Descriptive_statistics <- Life_expect_filtered %>% summarise_at(vars(Life.expectancy,BMI), funs(Nos. = n(),
Mean = mean(.,na.rm = TRUE),
SD = sd(.,na.rm = TRUE),
Median = median(.,na.rm = TRUE),
Max = max(.,na.rm = TRUE),
Min = min(.,na.rm = TRUE),
Q1 = quantile(.,probs = 0.25,na.rm = TRUE),
Q3 = quantile(.,probs = 0.75,na.rm = TRUE) ))
knitr::kable(Descriptive_statistics)| Life.expectancy_Nos. | BMI_Nos. | Life.expectancy_Mean | BMI_Mean | Life.expectancy_SD | BMI_SD | Life.expectancy_Median | BMI_Median | Life.expectancy_Max | BMI_Max | Life.expectancy_Min | BMI_Min | Life.expectancy_Q1 | BMI_Q1 | Life.expectancy_Q3 | BMI_Q3 |
|---|---|---|---|---|---|---|---|---|---|---|---|---|---|---|---|
| 2609 | 2609 | 69.122 | 37.88724 | 9.557769 | 19.9721 | 71.9 | 41.7 | 89 | 77.6 | 36.3 | 1 | 63 | 19.2 | 75.7 | 56.1 |
Test for variables normal distribution:
Sample size>30, we can move forward with testing (According to CLT)
## [1] 127 1305
## [1] 378 379
Linear regression model is considered to check if the data exhibits any correlation between the two variables “Life Expectancy” and “BMI”
Linear Regression : Assumptions
Independence - The data variables are independent as they have measured independently for different countries.
Linearity - This can be verified from the scatter plot (Sqrt(Life Expectancy) vs. Sqrt(BMI))
Normality of residuals - (after model fitting)

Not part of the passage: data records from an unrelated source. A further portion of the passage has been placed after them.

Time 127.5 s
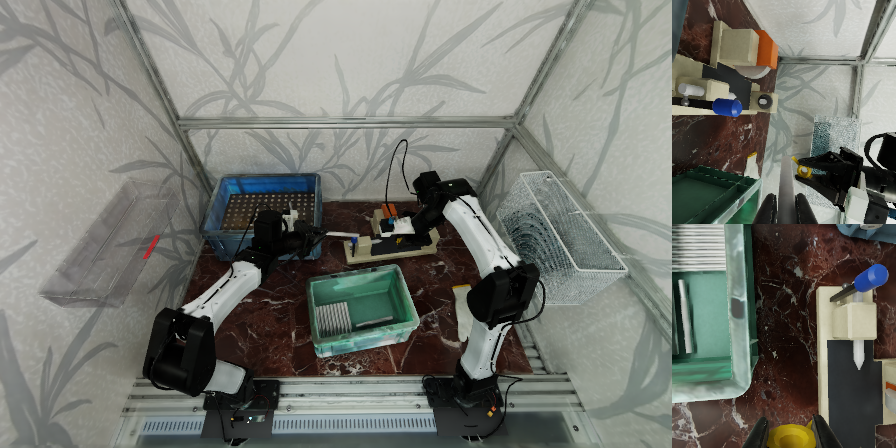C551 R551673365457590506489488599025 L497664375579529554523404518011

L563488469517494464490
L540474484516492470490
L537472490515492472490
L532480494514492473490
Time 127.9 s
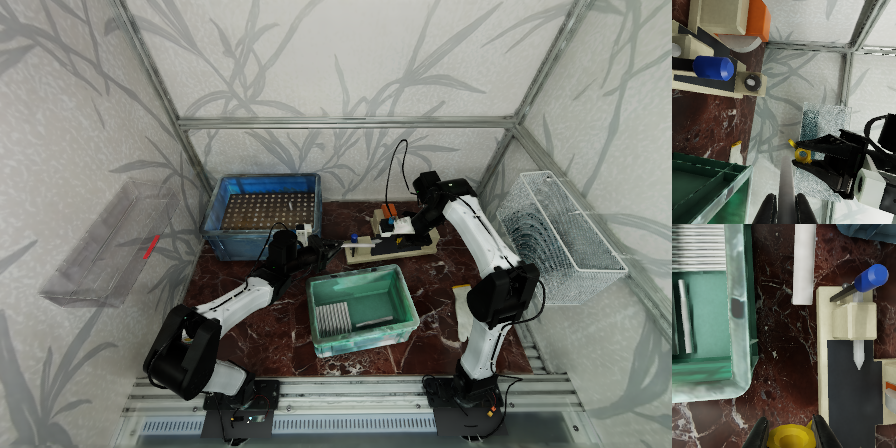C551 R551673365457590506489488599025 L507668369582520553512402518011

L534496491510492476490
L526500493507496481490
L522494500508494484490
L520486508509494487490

Homoscedasticity - (after model fitting)
Linear Regrssion Model -Linearity
-From the Raw data plot we can see that the plot is not linear.

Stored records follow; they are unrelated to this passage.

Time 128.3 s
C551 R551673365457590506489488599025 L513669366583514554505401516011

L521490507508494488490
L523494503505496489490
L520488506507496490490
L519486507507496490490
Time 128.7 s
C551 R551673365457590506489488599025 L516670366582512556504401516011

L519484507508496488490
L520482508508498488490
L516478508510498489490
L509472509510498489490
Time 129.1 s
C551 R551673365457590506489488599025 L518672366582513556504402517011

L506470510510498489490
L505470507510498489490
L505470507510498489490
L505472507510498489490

-For making our plot linear, transformation model has to be used and the square froot model transformation provided with best liner relationship among them.
-The relationship shows positive trend.
par(mfrow = c(1,2))
plot(Life_expect_filtered$BMI, Life_expect_filtered$Life.expectancy,
main = "Raw data",
xlab = "BMI INDEX",
ylab = "Life expectancy")
plot(sqrt(Life_expect_filtered$BMI), sqrt(Life_expect_filtered$Life.expectancy),
main = "Square root transformation",
xlab = "Square root(BMI INDEX)",
ylab = "Square root(Life expectancy)")-Linear Regression : Line if Best fit
-We need to add Line of best fit and it is done by lm() function
-From the above the below test, R2 value was found to be 0.2603 indicates that 26.03% of dependent variable (sqrt(Life expectancy)) can be predicted by a linear relationship with the predictor variable (sqrt(BMI)).
fittingmodel <- lm(sqrt(Life_expect_filtered$BMI) ~ sqrt(Life_expect_filtered$Life.expectancy))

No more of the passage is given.